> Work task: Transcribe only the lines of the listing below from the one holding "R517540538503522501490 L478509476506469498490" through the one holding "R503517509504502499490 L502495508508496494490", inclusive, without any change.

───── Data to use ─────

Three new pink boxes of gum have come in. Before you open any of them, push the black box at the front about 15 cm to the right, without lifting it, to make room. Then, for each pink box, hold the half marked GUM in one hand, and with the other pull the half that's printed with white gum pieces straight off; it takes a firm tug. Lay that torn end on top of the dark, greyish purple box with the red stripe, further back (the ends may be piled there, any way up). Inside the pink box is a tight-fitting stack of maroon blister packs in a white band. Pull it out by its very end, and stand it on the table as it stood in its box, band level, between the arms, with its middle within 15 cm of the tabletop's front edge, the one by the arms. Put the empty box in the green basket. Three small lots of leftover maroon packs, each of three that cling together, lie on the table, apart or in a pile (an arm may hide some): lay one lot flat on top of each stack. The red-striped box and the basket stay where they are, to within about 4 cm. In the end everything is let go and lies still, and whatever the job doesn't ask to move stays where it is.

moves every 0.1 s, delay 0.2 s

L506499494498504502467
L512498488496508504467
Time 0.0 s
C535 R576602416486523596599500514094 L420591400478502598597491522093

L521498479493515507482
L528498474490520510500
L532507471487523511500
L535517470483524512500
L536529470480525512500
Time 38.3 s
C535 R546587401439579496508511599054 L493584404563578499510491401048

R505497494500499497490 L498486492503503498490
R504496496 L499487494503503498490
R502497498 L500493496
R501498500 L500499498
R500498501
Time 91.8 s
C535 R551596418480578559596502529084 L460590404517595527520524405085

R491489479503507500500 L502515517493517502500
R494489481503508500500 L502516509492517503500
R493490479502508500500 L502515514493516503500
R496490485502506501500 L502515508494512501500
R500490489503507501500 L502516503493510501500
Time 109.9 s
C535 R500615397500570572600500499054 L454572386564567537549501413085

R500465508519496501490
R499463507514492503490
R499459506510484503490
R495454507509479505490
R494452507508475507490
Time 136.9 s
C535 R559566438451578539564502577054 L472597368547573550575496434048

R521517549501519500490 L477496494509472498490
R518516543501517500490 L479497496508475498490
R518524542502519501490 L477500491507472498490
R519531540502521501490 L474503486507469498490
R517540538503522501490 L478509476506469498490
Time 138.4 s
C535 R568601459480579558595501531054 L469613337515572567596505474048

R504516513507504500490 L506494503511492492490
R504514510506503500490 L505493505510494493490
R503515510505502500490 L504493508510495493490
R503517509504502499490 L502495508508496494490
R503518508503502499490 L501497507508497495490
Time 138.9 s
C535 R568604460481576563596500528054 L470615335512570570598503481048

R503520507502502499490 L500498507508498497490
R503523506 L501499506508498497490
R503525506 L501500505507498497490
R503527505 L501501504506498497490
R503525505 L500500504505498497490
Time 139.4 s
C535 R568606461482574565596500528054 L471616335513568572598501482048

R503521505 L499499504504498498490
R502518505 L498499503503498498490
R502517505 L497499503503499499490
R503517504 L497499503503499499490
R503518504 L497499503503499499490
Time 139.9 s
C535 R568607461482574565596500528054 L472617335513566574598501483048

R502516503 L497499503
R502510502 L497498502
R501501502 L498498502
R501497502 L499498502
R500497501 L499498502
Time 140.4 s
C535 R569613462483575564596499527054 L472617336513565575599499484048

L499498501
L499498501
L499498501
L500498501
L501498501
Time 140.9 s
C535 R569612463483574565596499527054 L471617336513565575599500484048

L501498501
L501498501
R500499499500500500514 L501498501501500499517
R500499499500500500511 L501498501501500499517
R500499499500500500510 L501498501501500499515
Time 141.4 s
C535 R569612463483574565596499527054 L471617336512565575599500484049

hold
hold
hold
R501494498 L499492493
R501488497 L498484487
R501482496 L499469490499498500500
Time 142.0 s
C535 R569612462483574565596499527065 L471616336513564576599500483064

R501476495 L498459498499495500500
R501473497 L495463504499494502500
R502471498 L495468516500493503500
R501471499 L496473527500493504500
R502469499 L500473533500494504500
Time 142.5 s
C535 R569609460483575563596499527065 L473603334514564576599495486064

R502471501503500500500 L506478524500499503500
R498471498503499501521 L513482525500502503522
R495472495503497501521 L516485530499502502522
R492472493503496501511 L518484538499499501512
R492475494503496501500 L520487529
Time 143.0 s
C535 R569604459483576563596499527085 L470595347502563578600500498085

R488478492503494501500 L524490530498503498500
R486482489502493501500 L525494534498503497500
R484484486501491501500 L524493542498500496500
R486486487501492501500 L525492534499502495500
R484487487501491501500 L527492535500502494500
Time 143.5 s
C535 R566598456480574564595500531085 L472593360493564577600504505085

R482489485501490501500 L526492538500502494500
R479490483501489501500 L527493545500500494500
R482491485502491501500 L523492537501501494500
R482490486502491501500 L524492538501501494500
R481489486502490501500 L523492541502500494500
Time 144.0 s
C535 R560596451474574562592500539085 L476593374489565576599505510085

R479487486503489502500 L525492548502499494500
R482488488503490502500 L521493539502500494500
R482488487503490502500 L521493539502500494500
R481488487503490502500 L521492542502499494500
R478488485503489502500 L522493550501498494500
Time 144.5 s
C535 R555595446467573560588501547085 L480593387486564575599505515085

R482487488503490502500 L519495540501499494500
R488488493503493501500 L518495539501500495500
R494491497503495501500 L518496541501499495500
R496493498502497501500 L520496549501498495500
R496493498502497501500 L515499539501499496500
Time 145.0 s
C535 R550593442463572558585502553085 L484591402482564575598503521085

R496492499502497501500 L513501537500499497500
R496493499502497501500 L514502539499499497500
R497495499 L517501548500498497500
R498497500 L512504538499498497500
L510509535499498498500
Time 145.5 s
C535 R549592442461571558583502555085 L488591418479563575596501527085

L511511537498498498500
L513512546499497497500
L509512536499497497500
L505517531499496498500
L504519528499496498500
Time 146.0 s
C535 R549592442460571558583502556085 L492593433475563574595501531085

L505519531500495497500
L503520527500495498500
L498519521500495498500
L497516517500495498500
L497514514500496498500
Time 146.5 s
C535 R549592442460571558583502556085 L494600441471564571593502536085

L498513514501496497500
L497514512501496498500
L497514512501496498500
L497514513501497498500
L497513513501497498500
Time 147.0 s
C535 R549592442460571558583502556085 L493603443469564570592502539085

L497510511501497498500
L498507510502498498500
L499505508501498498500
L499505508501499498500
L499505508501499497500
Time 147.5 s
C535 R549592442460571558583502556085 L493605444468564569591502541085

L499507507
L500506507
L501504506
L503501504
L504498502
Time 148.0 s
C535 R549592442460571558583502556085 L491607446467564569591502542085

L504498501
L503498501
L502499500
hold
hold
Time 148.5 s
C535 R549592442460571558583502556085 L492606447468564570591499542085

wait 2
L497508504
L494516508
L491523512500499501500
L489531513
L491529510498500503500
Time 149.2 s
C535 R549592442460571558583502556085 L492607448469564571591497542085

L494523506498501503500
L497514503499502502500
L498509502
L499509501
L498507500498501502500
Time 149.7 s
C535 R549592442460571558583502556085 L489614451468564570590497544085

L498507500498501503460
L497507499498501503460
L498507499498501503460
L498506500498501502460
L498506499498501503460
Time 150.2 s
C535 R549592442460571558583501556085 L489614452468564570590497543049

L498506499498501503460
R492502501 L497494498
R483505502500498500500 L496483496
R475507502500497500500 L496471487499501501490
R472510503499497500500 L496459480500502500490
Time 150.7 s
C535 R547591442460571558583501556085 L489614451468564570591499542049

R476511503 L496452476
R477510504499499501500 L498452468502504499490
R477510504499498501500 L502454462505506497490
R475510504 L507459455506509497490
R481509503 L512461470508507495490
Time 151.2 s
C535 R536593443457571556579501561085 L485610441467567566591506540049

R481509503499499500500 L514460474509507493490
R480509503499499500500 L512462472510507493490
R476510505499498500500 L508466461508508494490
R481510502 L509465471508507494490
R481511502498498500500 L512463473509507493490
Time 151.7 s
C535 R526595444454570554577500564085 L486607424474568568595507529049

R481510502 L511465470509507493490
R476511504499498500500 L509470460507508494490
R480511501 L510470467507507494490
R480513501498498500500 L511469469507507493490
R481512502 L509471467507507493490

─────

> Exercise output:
R517540538503522501490 L478509476506469498490
Time 138.4 s
C535 R568601459480579558595501531054 L469613337515572567596505474048

R504516513507504500490 L506494503511492492490
R504514510506503500490 L505493505510494493490
R503515510505502500490 L504493508510495493490
R503517509504502499490 L502495508508496494490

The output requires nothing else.